Van a cumplirse sesenta y seis años de aquellos horribles sucesos que el mundo conoce como la Batalla de Guadalajara. No sé si es mucho o es poco el tiempo transcurrido desde entonces como para que las heridas de la guerra hayan cicatrizado lo suficiente después de dos o de tres generaciones, y que todo lo que entonces sucedió se haya asentado en las páginas de la Historia como una pincelada más del doloroso lienzo que comenzó a pintarse en el Paraíso Terrenal y que sigue sin concluir desde que el mundo es mundo, cada vez de manera más sofisticada, más universal y más cruel.

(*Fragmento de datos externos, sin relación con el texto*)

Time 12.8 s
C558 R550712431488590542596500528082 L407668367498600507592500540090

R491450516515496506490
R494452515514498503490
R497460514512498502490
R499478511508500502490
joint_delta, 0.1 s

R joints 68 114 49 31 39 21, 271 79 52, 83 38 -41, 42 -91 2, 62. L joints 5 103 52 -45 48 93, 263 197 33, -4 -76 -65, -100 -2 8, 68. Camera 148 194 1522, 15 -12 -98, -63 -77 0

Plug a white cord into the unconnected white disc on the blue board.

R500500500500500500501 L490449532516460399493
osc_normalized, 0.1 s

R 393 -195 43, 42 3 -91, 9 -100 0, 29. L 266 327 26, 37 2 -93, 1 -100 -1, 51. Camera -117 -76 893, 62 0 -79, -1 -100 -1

He leído mucho durante los dos últimos meses acerca de aquella sangrienta batalla. He procurado informarme lo mejor que me ha sido posible. He bebido agua amarga en fuentes de las dos tendencias: simpatizantes con el bando nacional unos, y más afines al bando republicano otros. Bien es cierto que, aparte apreciaciones visiblemente partidistas y simpatías por uno u otro bando, todos coinciden en lo fundamental del hecho bélico: discrepan en cifras, en posturas de unos y de otros, pero están de acuerdo en todo lo demás, es decir en el resultado y en las circunstancias especiales que coincidieron en los combates, en la bravura y el desprecio a la vida de propios y de extraños, que en el campo de Guadalajara rayó a niveles muy altos, lo cual facilita la labor en buena parte cuando tanto tiempo después se toma pluma y papel para contar a los guadalajareños de hoy algo tan importante como que aquí hubo una batalla de la que nadie habla ya, pero que no por eso deja de ser algo fundamental en nuestra Historia, en la de Historia de Guadalajara que por razones obvias la gente debe conocer.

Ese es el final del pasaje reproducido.